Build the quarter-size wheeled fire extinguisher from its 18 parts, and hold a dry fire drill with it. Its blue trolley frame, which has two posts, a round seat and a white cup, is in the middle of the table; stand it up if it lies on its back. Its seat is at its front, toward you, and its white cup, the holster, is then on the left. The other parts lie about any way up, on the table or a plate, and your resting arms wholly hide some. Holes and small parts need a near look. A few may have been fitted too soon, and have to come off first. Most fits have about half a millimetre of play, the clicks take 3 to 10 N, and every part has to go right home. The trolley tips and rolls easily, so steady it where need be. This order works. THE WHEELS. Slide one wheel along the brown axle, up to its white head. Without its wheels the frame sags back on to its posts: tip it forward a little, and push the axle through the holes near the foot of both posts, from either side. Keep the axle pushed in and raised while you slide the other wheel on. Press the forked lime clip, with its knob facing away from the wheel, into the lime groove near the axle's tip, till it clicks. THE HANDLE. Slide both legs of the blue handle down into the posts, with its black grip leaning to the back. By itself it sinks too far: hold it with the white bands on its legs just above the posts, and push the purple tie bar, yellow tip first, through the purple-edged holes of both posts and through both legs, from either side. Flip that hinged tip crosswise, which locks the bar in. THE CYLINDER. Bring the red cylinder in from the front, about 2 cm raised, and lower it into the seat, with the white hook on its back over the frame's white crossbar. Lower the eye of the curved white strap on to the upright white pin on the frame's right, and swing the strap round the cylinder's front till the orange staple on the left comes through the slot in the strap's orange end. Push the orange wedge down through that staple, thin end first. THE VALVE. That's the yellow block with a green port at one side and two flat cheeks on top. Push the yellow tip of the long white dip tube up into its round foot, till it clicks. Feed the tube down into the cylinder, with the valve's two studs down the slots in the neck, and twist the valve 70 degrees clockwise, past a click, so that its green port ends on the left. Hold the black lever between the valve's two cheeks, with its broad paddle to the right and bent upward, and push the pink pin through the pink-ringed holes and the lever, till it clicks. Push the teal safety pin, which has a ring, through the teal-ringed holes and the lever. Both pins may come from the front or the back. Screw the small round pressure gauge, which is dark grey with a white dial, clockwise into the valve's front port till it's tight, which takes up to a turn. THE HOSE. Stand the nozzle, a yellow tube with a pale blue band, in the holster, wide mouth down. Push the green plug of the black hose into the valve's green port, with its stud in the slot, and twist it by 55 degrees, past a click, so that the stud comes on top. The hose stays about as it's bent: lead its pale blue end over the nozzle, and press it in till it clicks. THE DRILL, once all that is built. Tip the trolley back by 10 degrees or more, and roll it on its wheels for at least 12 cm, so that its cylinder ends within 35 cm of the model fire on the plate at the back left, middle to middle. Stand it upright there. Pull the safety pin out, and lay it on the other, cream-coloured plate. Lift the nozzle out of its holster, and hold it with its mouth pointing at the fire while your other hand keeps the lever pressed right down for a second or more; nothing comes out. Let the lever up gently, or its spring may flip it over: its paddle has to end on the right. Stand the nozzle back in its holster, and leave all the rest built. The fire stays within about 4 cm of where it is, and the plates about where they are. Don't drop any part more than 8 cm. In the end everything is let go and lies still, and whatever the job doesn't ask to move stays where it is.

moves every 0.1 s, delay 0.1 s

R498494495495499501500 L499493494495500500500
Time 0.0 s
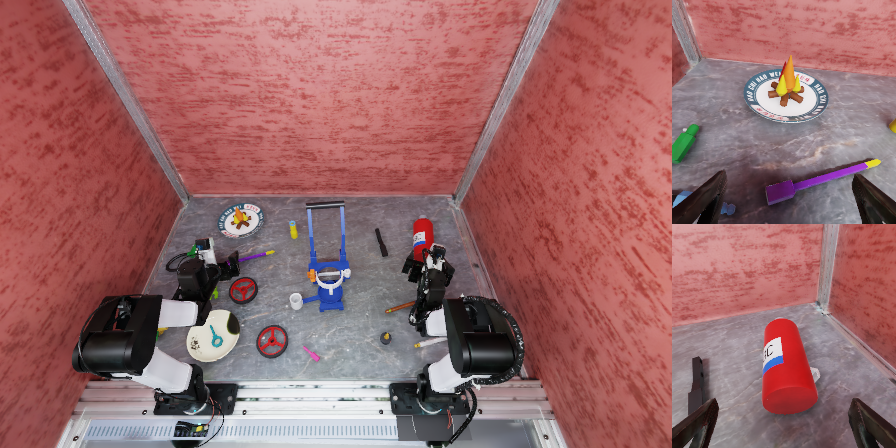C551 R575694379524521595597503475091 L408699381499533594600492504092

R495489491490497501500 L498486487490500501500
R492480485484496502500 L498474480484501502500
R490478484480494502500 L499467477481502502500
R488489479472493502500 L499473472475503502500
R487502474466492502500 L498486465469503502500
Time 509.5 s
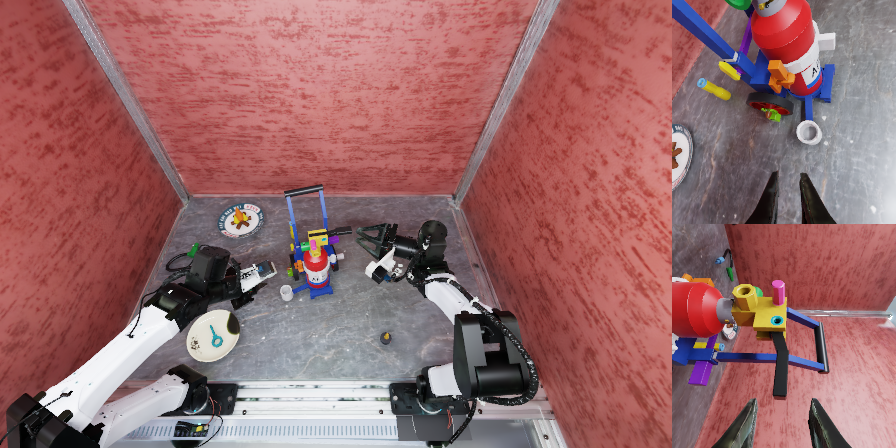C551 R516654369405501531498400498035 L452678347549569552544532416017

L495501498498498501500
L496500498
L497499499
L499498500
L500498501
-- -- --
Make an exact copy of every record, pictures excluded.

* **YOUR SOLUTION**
Build the quarter-size wheeled fire extinguisher from its 18 parts, and hold a dry fire drill with it. Its blue trolley frame, which has two posts, a round seat and a white cup, is in the middle of the table; stand it up if it lies on its back. Its seat is at its front, toward you, and its white cup, the holster, is then on the left. The other parts lie about any way up, on the table or a plate, and your resting arms wholly hide some. Holes and small parts need a near look. A few may have been fitted too soon, and have to come off first. Most fits have about half a millimetre of play, the clicks take 3 to 10 N, and every part has to go right home. The trolley tips and rolls easily, so steady it where need be. This order works. THE WHEELS. Slide one wheel along the brown axle, up to its white head. Without its wheels the frame sags back on to its posts: tip it forward a little, and push the axle through the holes near the foot of both posts, from either side. Keep the axle pushed in and raised while you slide the other wheel on. Press the forked lime clip, with its knob facing away from the wheel, into the lime groove near the axle's tip, till it clicks. THE HANDLE. Slide both legs of the blue handle down into the posts, with its black grip leaning to the back. By itself it sinks too far: hold it with the white bands on its legs just above the posts, and push the purple tie bar, yellow tip first, through the purple-edged holes of both posts and through both legs, from either side. Flip that hinged tip crosswise, which locks the bar in. THE CYLINDER. Bring the red cylinder in from the front, about 2 cm raised, and lower it into the seat, with the white hook on its back over the frame's white crossbar. Lower the eye of the curved white strap on to the upright white pin on the frame's right, and swing the strap round the cylinder's front till the orange staple on the left comes through the slot in the strap's orange end. Push the orange wedge down through that staple, thin end first. THE VALVE. That's the yellow block with a green port at one side and two flat cheeks on top. Push the yellow tip of the long white dip tube up into its round foot, till it clicks. Feed the tube down into the cylinder, with the valve's two studs down the slots in the neck, and twist the valve 70 degrees clockwise, past a click, so that its green port ends on the left. Hold the black lever between the valve's two cheeks, with its broad paddle to the right and bent upward, and push the pink pin through the pink-ringed holes and the lever, till it clicks. Push the teal safety pin, which has a ring, through the teal-ringed holes and the lever. Both pins may come from the front or the back. Screw the small round pressure gauge, which is dark grey with a white dial, clockwise into the valve's front port till it's tight, which takes up to a turn. THE HOSE. Stand the nozzle, a yellow tube with a pale blue band, in the holster, wide mouth down. Push the green plug of the black hose into the valve's green port, with its stud in the slot, and twist it by 55 degrees, past a click, so that the stud comes on top. The hose stays about as it's bent: lead its pale blue end over the nozzle, and press it in till it clicks. THE DRILL, once all that is built. Tip the trolley back by 10 degrees or more, and roll it on its wheels for at least 12 cm, so that its cylinder ends within 35 cm of the model fire on the plate at the back left, middle to middle. Stand it upright there. Pull the safety pin out, and lay it on the other, cream-coloured plate. Lift the nozzle out of its holster, and hold it with its mouth pointing at the fire while your other hand keeps the lever pressed right down for a second or more; nothing comes out. Let the lever up gently, or its spring may flip it over: its paddle has to end on the right. Stand the nozzle back in its holster, and leave all the rest built. The fire stays within about 4 cm of where it is, and the plates about where they are. Don't drop any part more than 8 cm. In the end everything is let go and lies still, and whatever the job doesn't ask to move stays where it is.

moves every 0.1 s, delay 0.1 s

R498494495495499501500 L499493494495500500500
Time 0.0 s
C551 R575694379524521595597503475091 L408699381499533594600492504092

R495489491490497501500 L498486487490500501500
R492480485484496502500 L498474480484501502500
R490478484480494502500 L499467477481502502500
R488489479472493502500 L499473472475503502500
R487502474466492502500 L498486465469503502500
Time 509.5 s
C551 R516654369405501531498400498035 L452678347549569552544532416017

L495501498498498501500
L496500498
L497499499
L499498500
L500498501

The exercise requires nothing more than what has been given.